Artrite psoriasica, efficacia del trattamento con bimekizumab

L’artrite psoriasica è una malattia infiammatoria che si sviluppa generalmente in soggetti che presentano psoriasi o hanno una familiarità con questa malattia. Si tratta di una patologia cronica a carico delle articolazioni che si manifesta con dolore, rigidità e gonfiore e può diventare particolarmente debilitante e che viene trattata generalmente con farmaci tradizionali o biologici.

Bimekizumab è un anticorpo monoclonale IgG1 che inibisce selettivamente le interleuchine (IL)-17A e IL-17F. In uno studio pubblicato su Lancet un nutrito gruppo di ricercatori di diversi Paesi ha valutato l’efficacia e la sicurezza di bimekizumab in pazienti con artrite psoriasica attiva che erano naive ai farmaci biologici antireumatici modificanti la malattia.

Lo studio

Lo studio BE OPTIMAL, multicentrico di fase III, randomizzato, in doppio cieco, controllato con placebo e con riferimento attivo (adalimumab), è stato condotto per 52 settimane in 135 siti (ospedali, cliniche, studi medici e centri di ricerca) di 14 Paesi.

I pazienti eleggibili avevano almeno 18 anni e una diagnosi documentata di artrite psoriasica dell’adulto che soddisfaceva i criteri di classificazione dell’artrite psoriasica, almeno 6 mesi prima dello screening.

I partecipanti sono stati assegnati in modo casuale, con un sistema interattivo di risposta vocale e via web, sulla base di uno schema di randomizzazione predeterminato (3:2:1, stratificato per regione e numero di erosioni ossee al basale) a bimekizumab 160 mg ogni 4 settimane, a placebo ogni 2 settimane o al gruppo di riferimento (adalimumab 40 mg ogni 2 settimane), tutti somministrati per via sottocutanea.

Alla settimana 16, i pazienti assegnati in modo casuale al placebo sono passati a bimekizumab 160 mg ogni 4 settimane.

L’endpoint primario era la percentuale di pazienti che raggiungevano un miglioramento pari o superiore al 50% dei criteri dell’American College of Rheumatology (ACR50) alla settimana 16. Le analisi di efficacia hanno incluso tutti i pazienti che sono stati assegnati in modo casuale (popolazione intention-to-treat); il set di analisi di sicurezza comprendeva i pazienti che hanno ricevuto una o più dosi di trattamento.
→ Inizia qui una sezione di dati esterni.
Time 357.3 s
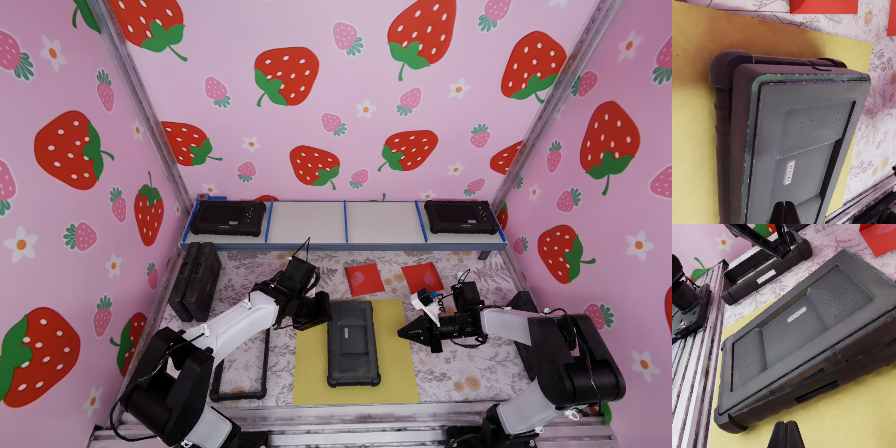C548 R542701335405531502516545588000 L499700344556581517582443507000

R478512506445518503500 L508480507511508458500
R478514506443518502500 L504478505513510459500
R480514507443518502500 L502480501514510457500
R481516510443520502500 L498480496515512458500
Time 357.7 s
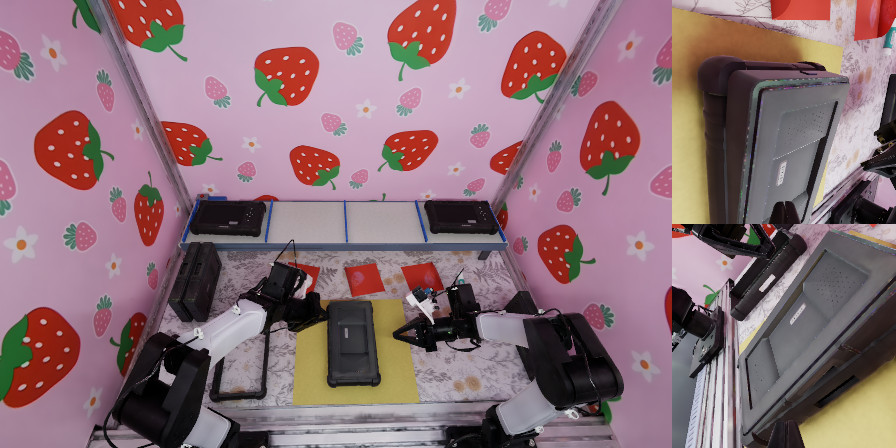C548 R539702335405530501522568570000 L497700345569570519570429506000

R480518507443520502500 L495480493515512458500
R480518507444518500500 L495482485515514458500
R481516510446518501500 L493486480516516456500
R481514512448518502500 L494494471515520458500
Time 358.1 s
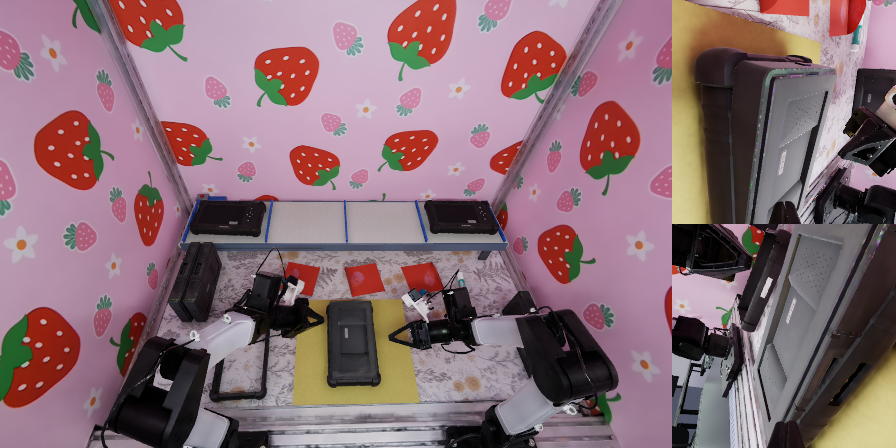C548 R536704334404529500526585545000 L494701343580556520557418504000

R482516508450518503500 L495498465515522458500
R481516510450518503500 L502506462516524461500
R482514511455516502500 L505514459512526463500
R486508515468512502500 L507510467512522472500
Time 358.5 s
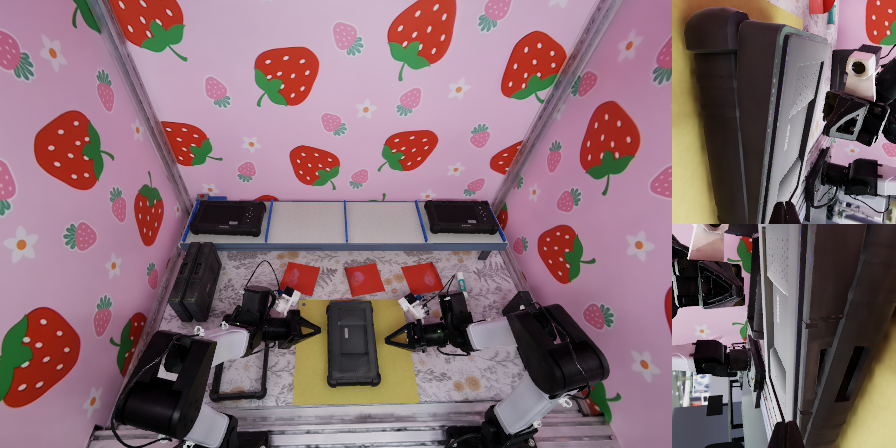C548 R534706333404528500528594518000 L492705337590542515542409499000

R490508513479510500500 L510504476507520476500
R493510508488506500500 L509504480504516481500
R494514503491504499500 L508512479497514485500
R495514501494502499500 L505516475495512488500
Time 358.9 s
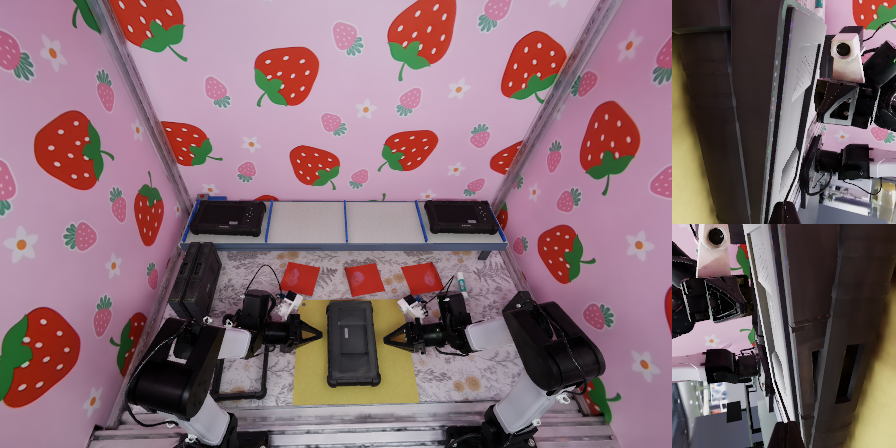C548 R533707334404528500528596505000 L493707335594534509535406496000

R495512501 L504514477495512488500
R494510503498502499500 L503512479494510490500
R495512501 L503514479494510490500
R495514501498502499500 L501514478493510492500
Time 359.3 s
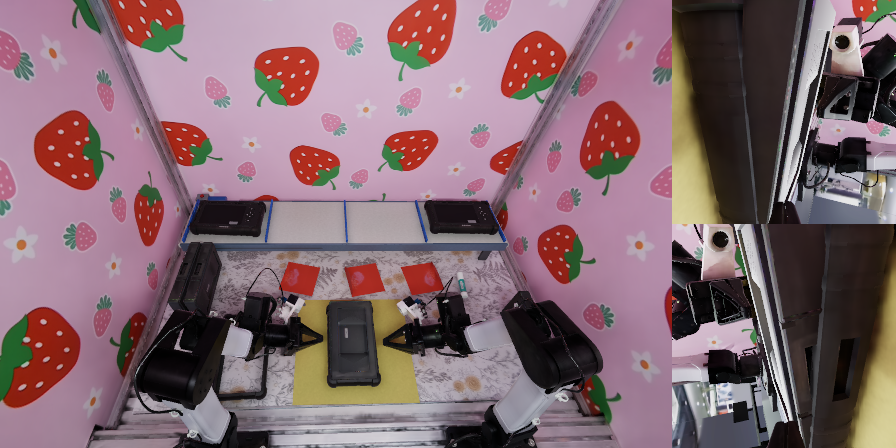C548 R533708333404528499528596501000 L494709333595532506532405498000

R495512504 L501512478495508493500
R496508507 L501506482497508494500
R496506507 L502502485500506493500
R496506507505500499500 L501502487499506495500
I dati sono presentati alla settimana 24 (analisi pre-pianificata).

I risultati

Tra il 3 aprile 2019 e il 25 ottobre 2021, sono stati esaminati 1.163 pazienti. Di questi, 852 sono stati assegnati in modo casuale ai gruppi bimekizumab (n=431), placebo (n=281) e di riferimento (adalimumab; n=140).
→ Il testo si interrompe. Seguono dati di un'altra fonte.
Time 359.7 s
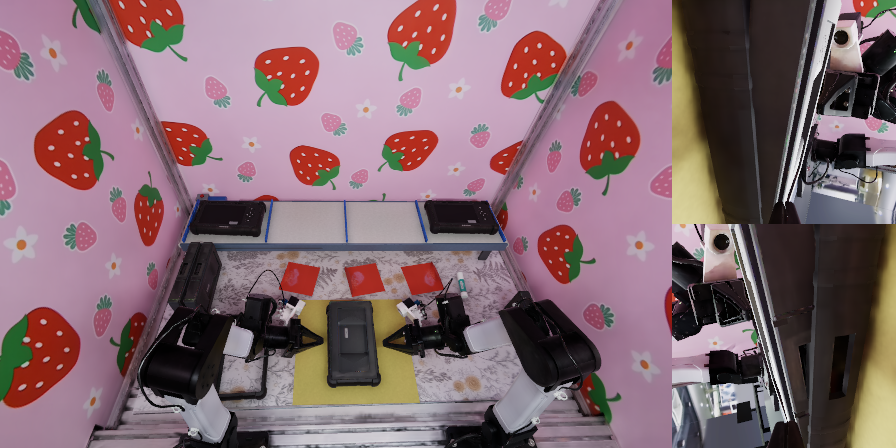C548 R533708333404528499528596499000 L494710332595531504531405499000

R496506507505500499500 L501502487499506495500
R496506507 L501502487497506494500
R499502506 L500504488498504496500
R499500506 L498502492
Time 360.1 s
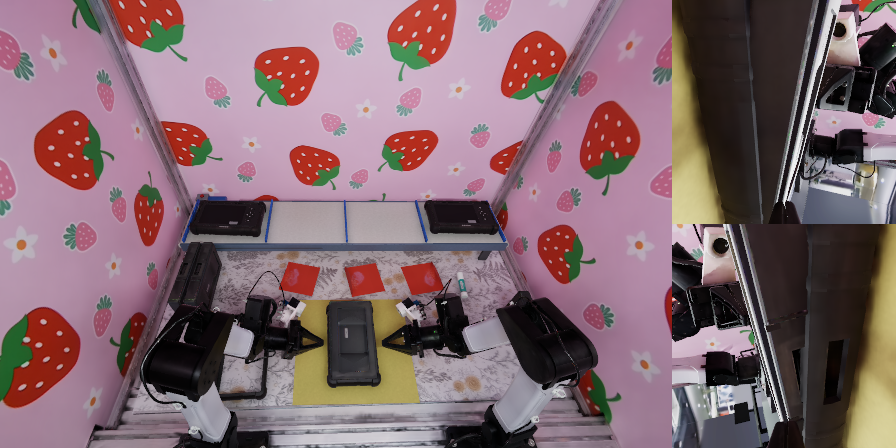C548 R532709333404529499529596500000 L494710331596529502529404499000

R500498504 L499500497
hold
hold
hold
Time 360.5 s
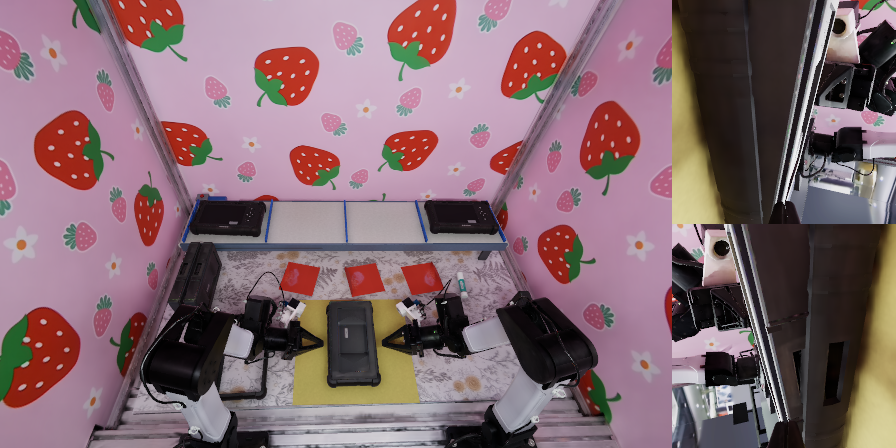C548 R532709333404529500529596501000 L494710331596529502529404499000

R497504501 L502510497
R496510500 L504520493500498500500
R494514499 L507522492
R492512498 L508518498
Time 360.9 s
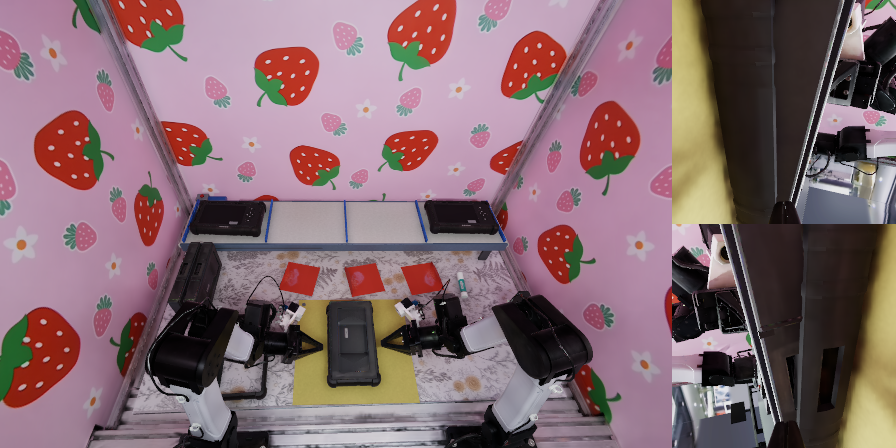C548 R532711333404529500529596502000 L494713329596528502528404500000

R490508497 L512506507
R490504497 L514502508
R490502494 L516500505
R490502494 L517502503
Alla settimana 16, un numero significativamente maggiore di pazienti che avevano ricevuto bimekizumab (189 [44%] di 431) ha raggiunto una risposta ACR50 (relativa ad un miglioramento pari o superiore al 50% rispetto ai criteri dell’American College of Dermatology) rispetto al placebo (28 [10%] di 281) e ad adalimumab (64 [46%] di 140).

Tutti gli endpoint secondari sono stati soddisfatti. Gli eventi avversi legati al trattamento fino alla settimana 16 sono stati segnalati in 258 [60%] dei 431 pazienti che hanno ricevuto bimekizumab, in 139 [49%] dei 281 pazienti che hanno ricevuto placebo e in 83 [59%] dei 140 pazienti che hanno ricevuto adalimumab. Non si sono verificati decessi.

Le conclusioni

Il trattamento con bimekizumab ha avuto miglioramenti superiori nei risultati di efficacia articolare, cutanea e radiografica alla settimana 16 rispetto al placebo in pazienti con artrite psoriasica che erano naive ai farmaci biologici DMARD.
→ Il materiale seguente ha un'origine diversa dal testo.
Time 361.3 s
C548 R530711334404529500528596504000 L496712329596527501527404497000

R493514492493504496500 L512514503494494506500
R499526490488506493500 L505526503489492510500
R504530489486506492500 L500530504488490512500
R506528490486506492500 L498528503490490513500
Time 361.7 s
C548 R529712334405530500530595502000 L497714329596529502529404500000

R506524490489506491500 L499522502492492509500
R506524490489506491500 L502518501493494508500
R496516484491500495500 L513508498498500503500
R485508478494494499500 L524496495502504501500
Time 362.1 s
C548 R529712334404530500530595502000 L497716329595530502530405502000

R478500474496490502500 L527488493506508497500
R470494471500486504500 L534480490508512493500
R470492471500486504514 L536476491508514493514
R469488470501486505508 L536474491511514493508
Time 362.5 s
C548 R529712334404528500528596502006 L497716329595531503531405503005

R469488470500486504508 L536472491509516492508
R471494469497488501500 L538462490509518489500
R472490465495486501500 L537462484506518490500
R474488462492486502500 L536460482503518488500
È stato, inoltre, sottolineato che il profilo di sicurezza di bimekizumab, compresa l’insorgenza di infezioni fungine, era coerente con i precedenti studi di fase III in pazienti con psoriasi a placche e con gli inibitori dell’IL-17A.

I. B. McInnes, A. Asahina, L. C. Coates et al., Bimekizumab in patients with psoriatic arthritis, naive to biologic treatment: a randomised, double-blind, placebo-controlled, phase 3 trial (BE OPTIMAL), Lancet. 2023 Jan 7;401(10370):25-37. doi: 10.1016/S0140-6736(22)02302-9. Epub 2022 Dec 6.